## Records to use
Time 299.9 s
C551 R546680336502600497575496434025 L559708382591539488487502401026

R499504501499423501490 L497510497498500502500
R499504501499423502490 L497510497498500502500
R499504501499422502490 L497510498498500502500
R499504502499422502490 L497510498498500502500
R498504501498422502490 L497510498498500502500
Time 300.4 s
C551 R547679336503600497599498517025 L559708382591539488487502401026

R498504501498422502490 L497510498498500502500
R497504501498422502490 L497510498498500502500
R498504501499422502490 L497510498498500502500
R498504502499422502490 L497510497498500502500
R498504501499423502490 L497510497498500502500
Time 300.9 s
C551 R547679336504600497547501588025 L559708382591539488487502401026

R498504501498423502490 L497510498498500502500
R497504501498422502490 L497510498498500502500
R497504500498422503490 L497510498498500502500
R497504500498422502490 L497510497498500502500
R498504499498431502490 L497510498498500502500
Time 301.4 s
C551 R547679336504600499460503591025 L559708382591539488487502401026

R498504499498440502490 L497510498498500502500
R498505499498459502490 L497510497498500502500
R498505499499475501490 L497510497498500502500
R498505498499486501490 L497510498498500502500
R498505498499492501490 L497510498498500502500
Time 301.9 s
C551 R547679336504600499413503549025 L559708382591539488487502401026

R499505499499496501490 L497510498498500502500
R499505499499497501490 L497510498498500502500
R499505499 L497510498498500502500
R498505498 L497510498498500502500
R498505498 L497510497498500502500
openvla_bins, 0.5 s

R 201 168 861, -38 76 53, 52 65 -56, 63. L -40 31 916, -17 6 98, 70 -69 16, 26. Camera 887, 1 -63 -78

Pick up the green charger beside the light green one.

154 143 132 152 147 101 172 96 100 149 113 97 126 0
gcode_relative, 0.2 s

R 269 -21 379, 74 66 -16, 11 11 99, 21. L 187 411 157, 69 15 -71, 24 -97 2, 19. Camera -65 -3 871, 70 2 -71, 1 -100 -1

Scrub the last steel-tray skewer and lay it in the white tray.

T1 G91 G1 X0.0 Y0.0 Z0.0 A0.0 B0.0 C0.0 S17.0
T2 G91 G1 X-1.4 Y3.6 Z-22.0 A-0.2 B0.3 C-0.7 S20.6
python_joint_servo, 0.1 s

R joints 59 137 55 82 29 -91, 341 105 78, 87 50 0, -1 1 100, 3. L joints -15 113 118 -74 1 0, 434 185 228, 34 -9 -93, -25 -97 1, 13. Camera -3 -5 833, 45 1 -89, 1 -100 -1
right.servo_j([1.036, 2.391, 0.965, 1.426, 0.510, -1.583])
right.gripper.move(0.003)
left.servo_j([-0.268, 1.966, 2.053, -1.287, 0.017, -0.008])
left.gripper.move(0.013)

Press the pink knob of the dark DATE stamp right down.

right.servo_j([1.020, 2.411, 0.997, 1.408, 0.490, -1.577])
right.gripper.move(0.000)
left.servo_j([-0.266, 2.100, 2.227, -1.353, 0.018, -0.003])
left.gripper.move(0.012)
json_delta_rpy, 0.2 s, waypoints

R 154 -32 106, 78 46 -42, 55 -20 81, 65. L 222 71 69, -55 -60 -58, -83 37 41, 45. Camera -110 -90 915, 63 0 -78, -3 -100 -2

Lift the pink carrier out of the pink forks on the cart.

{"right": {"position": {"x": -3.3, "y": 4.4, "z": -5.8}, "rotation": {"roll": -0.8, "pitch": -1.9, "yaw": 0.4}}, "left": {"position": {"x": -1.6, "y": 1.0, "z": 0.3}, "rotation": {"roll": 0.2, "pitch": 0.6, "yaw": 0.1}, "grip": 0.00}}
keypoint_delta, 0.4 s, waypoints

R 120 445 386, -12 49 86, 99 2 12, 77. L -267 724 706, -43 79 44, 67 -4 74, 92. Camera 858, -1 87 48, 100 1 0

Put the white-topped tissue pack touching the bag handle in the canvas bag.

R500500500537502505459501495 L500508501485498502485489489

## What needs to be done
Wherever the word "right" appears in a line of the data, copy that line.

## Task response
right.servo_j([1.036, 2.391, 0.965, 1.426, 0.510, -1.583])
right.gripper.move(0.003)
Press the pink knob of the dark DATE stamp right down.
right.servo_j([1.020, 2.411, 0.997, 1.408, 0.490, -1.577])
right.gripper.move(0.000)
{"right": {"position": {"x": -3.3, "y": 4.4, "z": -5.8}, "rotation": {"roll": -0.8, "pitch": -1.9, "yaw": 0.4}}, "left": {"position": {"x": -1.6, "y": 1.0, "z": 0.3}, "rotation": {"roll": 0.2, "pitch": 0.6, "yaw": 0.1}, "grip": 0.00}}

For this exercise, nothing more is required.